Couched in the drama of the Great Mississippi Flood of 1927, the residents of Pilotville, Louisiana, consider themselves far removed from the travails of other black/white communities, where Jim Crow dictates the social constrictions in an environment ruled by the power structure of the haves versus the have-nots.
Pilotville takes its name from the services provided to the Mississippi River traffic, the whites controlling the boats and the blacks doing whatever other jobs remain to support the town’s endeavors. Papa DeGroot founded the Pilotville Negro Infirmary in 1894, ostensibly to provide medical care for the black residents of the town, always there to offer a word of encouragement and a helping hand.
Then along comes the Reverend Hale Poser, an orphaned, blue-eyed black man in search of his past, with gentle ways and a deep love of God in his heart. Poser takes a job at the Negro Infirmary, eschewing the title of reverend, happy to be of service to those less fortunate. He comes to the aid of a woman in difficulty birthing her child, and it is soon rumored that Hale has healing hands when baby Hannah is brought safely into the world without the assistance of the drunken white doctor’s surgery.

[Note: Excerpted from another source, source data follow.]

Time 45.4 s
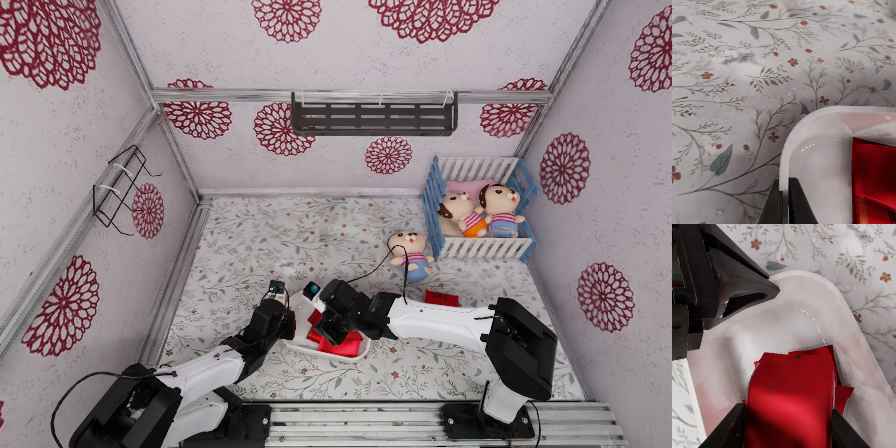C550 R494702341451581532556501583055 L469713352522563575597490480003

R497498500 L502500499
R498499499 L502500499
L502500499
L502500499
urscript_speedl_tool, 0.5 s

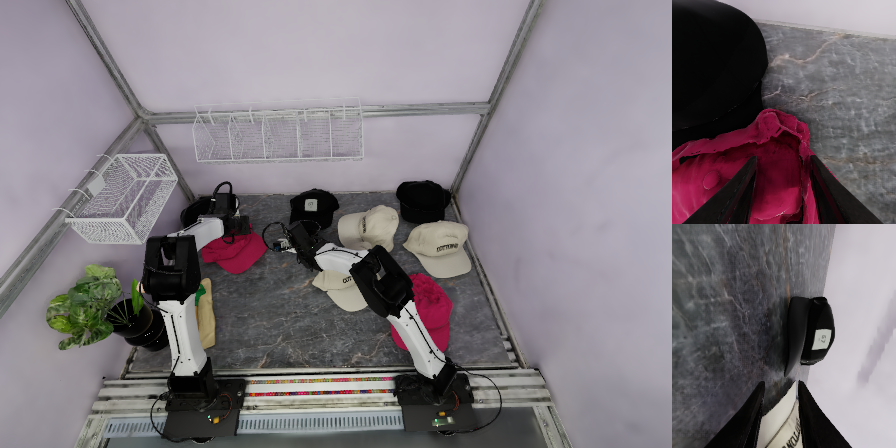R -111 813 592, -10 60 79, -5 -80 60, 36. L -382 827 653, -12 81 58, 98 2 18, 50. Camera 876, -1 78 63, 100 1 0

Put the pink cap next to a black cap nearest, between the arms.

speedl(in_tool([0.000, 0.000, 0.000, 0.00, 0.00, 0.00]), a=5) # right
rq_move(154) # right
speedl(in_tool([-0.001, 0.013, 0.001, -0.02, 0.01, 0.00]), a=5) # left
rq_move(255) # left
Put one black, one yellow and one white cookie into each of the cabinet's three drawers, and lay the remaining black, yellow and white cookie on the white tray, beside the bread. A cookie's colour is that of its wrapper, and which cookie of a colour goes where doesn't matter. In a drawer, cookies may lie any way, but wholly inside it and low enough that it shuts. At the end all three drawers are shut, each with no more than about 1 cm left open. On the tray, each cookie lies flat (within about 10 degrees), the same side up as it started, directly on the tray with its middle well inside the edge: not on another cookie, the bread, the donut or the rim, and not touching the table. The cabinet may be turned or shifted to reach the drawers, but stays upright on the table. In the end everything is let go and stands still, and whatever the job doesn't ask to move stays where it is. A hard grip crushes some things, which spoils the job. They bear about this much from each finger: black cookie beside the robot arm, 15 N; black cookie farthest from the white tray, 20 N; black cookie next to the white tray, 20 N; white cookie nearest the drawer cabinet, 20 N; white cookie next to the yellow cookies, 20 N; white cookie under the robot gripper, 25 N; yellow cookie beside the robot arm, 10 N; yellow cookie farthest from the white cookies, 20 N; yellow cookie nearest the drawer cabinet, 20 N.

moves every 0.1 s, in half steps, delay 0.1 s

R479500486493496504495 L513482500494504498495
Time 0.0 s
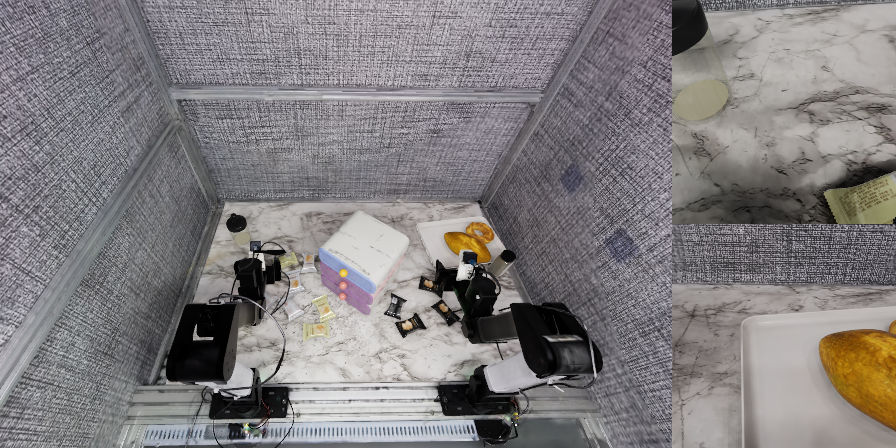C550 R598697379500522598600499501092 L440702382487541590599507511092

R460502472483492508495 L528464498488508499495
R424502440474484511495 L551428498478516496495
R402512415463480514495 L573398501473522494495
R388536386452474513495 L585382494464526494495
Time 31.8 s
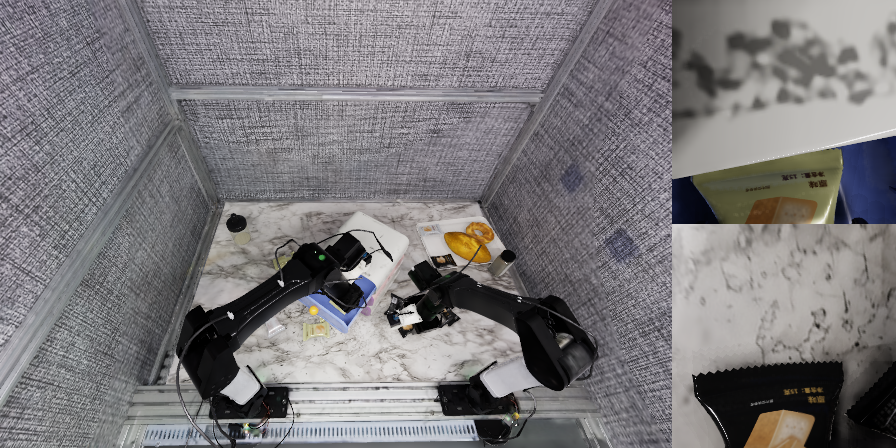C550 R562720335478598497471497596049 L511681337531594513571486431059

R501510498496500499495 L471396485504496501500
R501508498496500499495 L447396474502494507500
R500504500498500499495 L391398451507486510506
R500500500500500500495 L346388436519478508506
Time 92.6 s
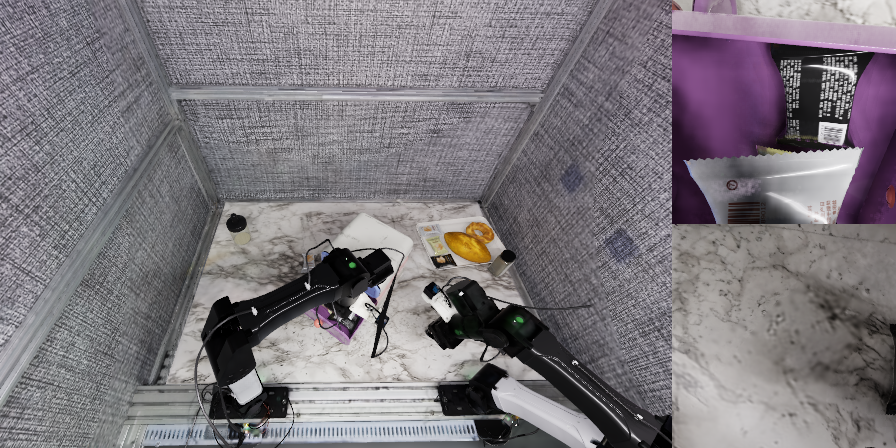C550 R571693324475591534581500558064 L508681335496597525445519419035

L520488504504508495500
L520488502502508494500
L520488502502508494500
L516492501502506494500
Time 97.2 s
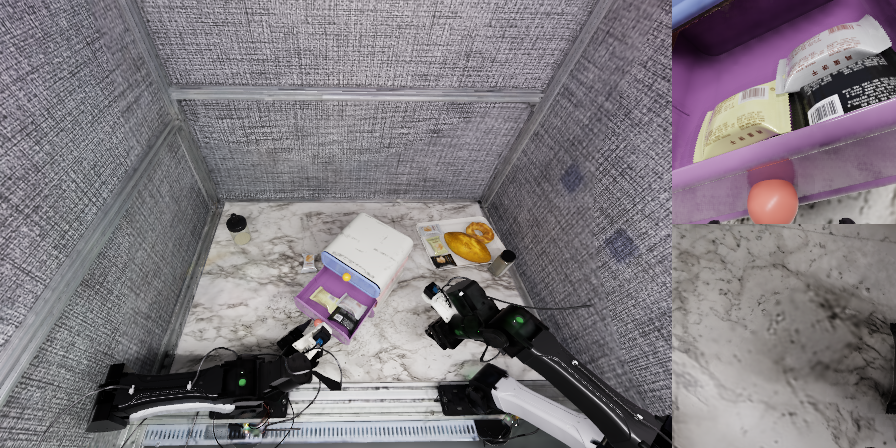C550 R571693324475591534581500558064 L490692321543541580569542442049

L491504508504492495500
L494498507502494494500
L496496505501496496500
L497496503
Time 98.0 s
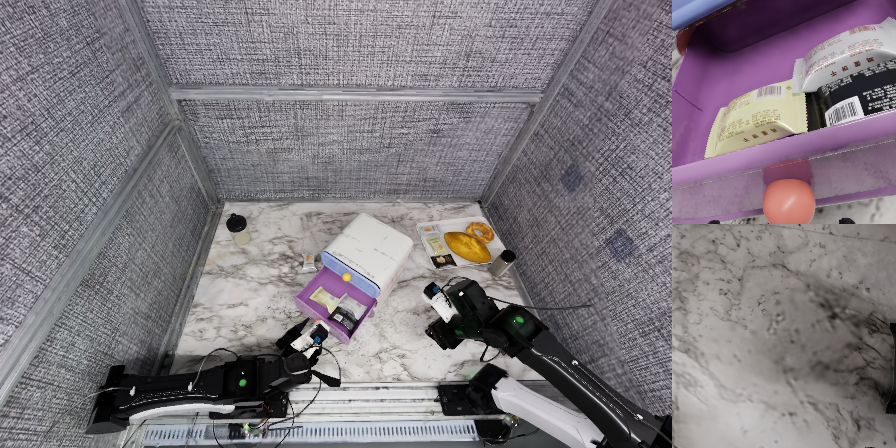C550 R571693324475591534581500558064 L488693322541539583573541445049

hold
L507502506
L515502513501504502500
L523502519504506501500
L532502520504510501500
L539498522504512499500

Even as the town rejoices in Hannah’s safe delivery, the unimaginable occurs and Pilotville is thrown into chaos, white and black uniting in common effort for a time. In service of the distraught parents, Hale undertakes a journey into the swamps that will gradually reveal the terrible darkness of man’s inhumanity to man as Hale is thrown into a deep moral crisis, challenging his faith in himself, the world at large and his God. As is his nature, Hale will turn adversity into revelation, bridging two worlds with one heart, an instrument of change more far-reaching than even he can imagine.
Dickson pens a powerful parable of dark and light, all set against the flood that demolished the shores of the great Mississippi, leaving behind such devastation as would not visit this region again for a hundred years. Reaching beyond the obvious conflicts of class and race, Dickson exposes the evil that lurks in the hearts of men who seek profit from the helpless, exploitation the coin of their realm without thought to the consequences for those caught in the web of a terrible deceit.
Mining the deepest chambers of human understanding, the author questions the moral compass of the residents of Pilotville, their religious beliefs but a mask for underlying prejudices that facilitate lives both separate and unengaged. Indeed, the reader may find reason for reflection as well in this simple, yet profound statement on the nature loss, redemption and the territory in between.